VERP and brain imaging for identifying levels of visual dorsal and ventral stream function in typical and preterm infants.
Braddick O., Atkinson J., Wattam-Bell J.
Visual development is a key area for understanding and assessing early brain development. Different levels in the hierarchy of visual processing, from the initial response to flashes of light, through selective responses to contour orientation and motion in primary visual cortex (V1), to global processing in extrastriate of large-scale patterns of form and motion, can each be assessed using stimuli designed to isolate specific neural activity in visual event-related potentials (VERPs). This approach has been used to reveal the sequence of emergence of different visual cortical functions in the first 6 months of typical human development, and to provide early indicators of anomalies in brain development. Delayed or absent onset of orientation-reversal (OR-)VERPs, as a measure of cortical development, has been shown to be a sensitive indicator of perinatal brain damage in both term-born and prematurely born infants. Direction-reversal (DR-)VERPs appear a few weeks later than OR-VERPs in typical development, and are further delayed in even healthy children born preterm, reflecting possible early vulnerability of the motion (dorsal stream) system.
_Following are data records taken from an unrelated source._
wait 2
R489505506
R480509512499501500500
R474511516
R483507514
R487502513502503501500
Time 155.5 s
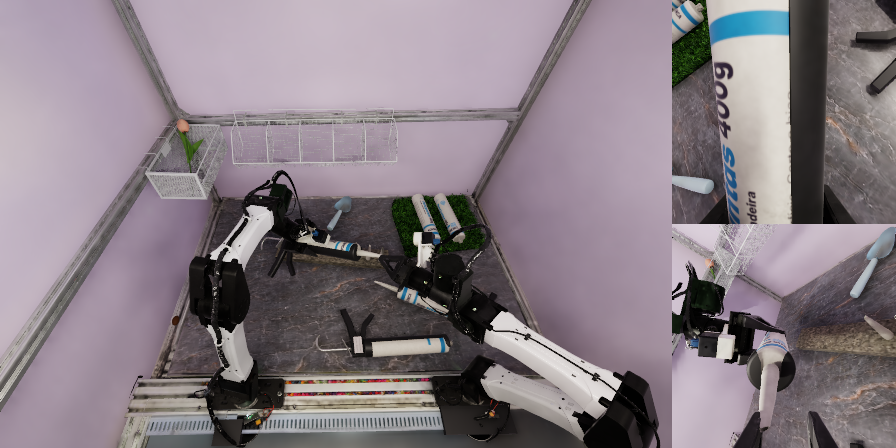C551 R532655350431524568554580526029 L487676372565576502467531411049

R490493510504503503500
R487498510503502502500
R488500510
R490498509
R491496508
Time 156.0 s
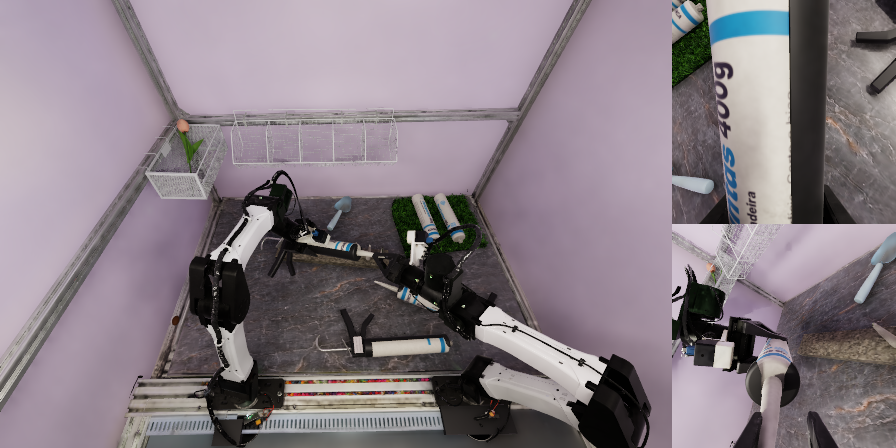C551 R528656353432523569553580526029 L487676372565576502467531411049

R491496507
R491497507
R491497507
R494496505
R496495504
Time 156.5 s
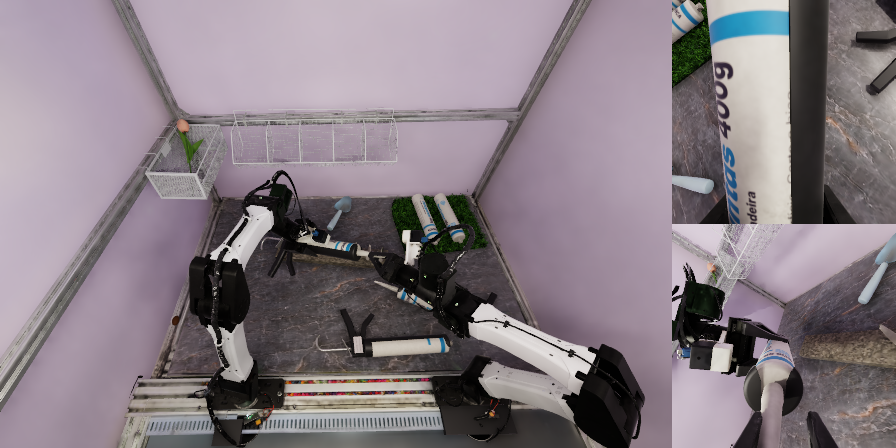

High-density recordings of responses to global motion and global form patterns show that these extrastriate systems are typically functional by 5 months of age, but the topography of the activity distributions shows that the brain systems underlying these responses are radically reorganized between infancy and adulthood. In prematurely born infants whose structural brain MRI was evaluated at birth, the onset of the response is absent or delayed in those with severe brain injury, while in those with mild/moderate brain injury the response is present but its spatial organization is further from the adult pattern than those in controls. These findings are related to the development of distinct networks of brain areas in the dorsal and ventral cortical streams, and the apparent vulnerability of the dorsal-stream network in a wide range of both genetic and acquired developmental disorders.